Comment 9 for bug 1765998

Revision history for this message
Stéphane Lesimple (speed47) wrote :

I see, thanks for the info.

I'll report my findings so far here, in case it turns out useful to some future person landing on this bug later:

The call trace of the deadlocked btrfs-cleaner kthread is as follows.

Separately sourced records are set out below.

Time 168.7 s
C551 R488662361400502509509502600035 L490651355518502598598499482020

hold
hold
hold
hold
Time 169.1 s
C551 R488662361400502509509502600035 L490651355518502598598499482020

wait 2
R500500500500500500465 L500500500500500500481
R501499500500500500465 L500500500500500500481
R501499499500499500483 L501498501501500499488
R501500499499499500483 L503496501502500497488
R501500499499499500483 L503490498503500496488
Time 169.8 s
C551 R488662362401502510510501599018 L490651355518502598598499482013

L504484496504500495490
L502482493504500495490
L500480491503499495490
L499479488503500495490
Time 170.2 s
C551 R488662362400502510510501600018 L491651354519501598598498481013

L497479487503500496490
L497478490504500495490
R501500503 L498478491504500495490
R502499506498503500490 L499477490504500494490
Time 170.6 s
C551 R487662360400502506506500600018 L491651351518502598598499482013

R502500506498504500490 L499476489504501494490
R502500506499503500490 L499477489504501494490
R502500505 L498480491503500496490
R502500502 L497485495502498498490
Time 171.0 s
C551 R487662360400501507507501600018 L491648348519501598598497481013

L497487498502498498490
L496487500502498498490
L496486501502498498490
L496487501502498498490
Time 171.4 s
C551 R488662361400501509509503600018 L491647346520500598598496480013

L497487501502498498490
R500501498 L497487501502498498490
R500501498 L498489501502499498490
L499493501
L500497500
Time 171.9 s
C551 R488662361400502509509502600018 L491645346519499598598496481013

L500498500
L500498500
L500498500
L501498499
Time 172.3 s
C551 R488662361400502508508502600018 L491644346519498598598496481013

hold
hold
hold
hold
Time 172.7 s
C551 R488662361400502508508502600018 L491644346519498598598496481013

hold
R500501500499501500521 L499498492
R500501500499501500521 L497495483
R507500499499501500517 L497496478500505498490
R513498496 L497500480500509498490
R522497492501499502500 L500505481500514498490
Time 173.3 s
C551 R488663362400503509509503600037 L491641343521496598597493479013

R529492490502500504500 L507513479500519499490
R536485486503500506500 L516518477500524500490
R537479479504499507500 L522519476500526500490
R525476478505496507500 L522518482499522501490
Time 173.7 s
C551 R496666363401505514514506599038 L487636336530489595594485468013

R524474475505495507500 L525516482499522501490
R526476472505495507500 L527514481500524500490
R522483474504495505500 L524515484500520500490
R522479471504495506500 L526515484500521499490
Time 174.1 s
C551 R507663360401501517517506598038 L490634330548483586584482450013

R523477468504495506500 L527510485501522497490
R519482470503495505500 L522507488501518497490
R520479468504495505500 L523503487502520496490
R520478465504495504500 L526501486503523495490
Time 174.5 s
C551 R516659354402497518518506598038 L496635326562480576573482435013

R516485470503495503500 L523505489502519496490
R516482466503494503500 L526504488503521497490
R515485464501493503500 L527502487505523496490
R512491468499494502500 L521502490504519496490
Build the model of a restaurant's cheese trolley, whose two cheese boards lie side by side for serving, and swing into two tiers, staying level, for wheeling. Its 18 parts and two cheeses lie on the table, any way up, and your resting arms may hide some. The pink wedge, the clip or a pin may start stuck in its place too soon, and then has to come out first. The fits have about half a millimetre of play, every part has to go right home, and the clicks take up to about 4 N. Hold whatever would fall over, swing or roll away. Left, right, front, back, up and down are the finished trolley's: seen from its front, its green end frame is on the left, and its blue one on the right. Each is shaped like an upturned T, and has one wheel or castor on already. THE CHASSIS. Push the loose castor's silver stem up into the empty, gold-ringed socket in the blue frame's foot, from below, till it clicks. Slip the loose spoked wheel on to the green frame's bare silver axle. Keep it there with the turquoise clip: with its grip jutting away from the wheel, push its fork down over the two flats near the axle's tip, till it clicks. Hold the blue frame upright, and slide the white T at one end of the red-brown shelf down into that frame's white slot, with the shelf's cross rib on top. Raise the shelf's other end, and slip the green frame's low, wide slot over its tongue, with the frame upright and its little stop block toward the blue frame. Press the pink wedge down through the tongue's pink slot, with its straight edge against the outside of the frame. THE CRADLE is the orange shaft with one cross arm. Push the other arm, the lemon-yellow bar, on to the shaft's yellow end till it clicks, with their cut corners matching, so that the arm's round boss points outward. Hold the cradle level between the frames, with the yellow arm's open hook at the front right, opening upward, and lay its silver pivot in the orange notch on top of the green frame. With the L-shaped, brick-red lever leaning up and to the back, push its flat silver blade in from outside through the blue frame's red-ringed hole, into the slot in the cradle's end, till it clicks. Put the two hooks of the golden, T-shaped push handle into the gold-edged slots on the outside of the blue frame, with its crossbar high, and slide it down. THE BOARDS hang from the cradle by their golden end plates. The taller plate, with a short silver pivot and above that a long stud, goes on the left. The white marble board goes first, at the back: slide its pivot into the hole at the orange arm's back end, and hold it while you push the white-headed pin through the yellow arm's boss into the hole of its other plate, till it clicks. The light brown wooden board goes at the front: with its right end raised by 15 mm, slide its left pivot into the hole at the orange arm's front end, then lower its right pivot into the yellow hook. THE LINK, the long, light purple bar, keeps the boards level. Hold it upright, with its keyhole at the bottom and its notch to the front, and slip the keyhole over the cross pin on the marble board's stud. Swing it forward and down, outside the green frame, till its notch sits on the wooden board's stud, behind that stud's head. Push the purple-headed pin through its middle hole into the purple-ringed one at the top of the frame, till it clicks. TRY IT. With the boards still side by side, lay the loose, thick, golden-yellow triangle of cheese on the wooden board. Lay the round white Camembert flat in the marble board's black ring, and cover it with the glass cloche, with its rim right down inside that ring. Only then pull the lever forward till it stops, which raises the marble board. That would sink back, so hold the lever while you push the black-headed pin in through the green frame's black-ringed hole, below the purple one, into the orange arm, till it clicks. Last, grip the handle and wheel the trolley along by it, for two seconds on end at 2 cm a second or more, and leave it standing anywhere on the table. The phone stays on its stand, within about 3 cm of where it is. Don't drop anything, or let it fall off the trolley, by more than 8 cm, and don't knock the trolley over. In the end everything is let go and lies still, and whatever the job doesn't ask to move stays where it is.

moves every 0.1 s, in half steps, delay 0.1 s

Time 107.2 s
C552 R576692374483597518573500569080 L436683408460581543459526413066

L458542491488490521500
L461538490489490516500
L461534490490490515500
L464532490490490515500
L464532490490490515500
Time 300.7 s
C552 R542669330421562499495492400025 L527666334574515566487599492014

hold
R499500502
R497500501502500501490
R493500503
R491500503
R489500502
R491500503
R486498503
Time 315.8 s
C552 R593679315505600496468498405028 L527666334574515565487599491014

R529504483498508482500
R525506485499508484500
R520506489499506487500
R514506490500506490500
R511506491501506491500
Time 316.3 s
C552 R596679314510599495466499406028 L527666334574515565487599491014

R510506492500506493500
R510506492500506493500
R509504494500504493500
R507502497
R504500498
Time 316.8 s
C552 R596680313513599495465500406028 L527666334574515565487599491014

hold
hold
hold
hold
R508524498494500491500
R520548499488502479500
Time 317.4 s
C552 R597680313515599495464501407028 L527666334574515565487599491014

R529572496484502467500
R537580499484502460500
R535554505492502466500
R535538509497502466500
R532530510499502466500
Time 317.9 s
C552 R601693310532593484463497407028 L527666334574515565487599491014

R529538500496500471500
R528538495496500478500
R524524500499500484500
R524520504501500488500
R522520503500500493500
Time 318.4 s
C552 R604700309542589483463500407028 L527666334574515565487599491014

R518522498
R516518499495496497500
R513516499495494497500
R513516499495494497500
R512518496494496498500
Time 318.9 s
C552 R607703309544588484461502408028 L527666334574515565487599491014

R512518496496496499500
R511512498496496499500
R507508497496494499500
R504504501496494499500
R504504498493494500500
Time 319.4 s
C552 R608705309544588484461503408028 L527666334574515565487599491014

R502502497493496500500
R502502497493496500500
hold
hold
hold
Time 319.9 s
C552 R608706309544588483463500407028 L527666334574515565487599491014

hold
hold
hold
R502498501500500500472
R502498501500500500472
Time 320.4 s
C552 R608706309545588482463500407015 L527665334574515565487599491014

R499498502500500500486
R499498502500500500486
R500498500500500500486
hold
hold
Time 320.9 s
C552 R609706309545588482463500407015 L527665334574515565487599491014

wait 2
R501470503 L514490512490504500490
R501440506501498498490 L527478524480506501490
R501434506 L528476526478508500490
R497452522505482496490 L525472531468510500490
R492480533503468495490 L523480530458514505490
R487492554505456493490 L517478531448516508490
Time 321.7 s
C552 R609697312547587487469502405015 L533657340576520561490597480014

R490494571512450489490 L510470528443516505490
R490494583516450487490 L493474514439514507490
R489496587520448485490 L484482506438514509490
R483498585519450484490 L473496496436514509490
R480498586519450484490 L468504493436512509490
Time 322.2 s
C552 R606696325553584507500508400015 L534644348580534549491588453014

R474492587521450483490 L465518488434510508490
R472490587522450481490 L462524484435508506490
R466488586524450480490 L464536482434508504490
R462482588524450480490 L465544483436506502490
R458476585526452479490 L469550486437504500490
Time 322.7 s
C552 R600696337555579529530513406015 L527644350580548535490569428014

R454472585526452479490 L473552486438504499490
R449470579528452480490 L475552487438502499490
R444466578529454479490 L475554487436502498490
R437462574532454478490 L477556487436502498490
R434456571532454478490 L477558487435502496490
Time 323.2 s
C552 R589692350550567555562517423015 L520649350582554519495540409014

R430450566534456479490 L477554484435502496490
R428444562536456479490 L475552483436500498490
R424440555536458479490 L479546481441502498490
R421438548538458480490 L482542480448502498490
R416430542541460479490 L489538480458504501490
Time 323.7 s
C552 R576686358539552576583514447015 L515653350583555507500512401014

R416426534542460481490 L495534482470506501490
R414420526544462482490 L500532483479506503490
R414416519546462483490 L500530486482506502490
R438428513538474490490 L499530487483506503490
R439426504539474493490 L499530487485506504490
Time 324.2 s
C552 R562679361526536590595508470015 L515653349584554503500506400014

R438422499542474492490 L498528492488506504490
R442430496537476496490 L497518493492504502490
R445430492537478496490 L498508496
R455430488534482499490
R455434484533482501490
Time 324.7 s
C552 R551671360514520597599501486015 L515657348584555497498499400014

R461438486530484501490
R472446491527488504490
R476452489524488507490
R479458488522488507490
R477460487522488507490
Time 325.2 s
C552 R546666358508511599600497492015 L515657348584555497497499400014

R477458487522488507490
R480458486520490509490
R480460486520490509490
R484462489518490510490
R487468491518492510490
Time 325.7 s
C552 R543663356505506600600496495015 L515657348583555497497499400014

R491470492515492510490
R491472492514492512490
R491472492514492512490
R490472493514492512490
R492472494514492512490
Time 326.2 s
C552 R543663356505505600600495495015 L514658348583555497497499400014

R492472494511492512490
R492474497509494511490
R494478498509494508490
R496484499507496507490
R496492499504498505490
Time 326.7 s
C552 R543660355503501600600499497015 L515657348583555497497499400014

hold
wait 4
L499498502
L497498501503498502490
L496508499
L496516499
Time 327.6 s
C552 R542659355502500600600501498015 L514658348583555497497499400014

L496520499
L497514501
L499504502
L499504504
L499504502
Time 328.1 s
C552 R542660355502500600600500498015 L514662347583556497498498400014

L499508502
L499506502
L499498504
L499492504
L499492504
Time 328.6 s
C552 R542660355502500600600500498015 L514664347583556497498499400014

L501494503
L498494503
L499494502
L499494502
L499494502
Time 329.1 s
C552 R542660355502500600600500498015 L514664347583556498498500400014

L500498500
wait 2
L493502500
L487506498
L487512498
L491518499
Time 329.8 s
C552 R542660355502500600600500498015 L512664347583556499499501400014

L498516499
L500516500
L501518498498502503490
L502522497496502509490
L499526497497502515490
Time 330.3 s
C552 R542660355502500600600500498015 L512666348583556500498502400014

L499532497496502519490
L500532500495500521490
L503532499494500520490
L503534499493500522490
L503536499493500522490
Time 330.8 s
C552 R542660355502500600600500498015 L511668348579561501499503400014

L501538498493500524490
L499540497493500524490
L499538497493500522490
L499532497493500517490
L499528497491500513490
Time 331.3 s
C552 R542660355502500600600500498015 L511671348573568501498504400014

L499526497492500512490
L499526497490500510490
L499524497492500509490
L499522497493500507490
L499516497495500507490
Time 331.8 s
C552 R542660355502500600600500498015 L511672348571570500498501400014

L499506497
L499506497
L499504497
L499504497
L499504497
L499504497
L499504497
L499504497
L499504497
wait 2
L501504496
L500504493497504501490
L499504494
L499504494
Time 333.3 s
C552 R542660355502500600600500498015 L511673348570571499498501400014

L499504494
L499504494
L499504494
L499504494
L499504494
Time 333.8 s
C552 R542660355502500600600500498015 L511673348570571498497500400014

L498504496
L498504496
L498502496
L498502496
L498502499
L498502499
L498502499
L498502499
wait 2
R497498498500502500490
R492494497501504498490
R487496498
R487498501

      Tainted: P OE 4.15.0-45-generic #48-Ubuntu
btrfs-cleaner D 0 7969 2 0x80000000
Call Trace:
 __schedule+0x291/0x8a0
 schedule+0x2c/0x80
 btrfs_tree_read_lock+0xcc/0x120 [btrfs]
 ? wait_woken+0x80/0x80
 find_parent_nodes+0x295/0xe90 [btrfs]
 ? _cond_resched+0x19/0x40
 btrfs_find_all_roots_safe+0xb0/0x120 [btrfs]
 ? btrfs_find_all_roots_safe+0xb0/0x120 [btrfs]
 btrfs_find_all_roots+0x61/0x80 [btrfs]
 btrfs_qgroup_trace_extent_post+0x37/0x60 [btrfs]
[...]

I'm not including the bottom of the call trace because it varies: the common part does start from btrfs_qgroup_trace_extent_post and up however. The caller of btrfs_qgroup_trace_extent_pos can be either
- btrfs_qgroup_trace_extent+0xee/0x110 [btrfs], or
- btrfs_add_delayed_tree_ref+0x1c6/0x1f0 [btrfs], or
- btrfs_add_delayed_data_ref+0x30a/0x340 [btrfs]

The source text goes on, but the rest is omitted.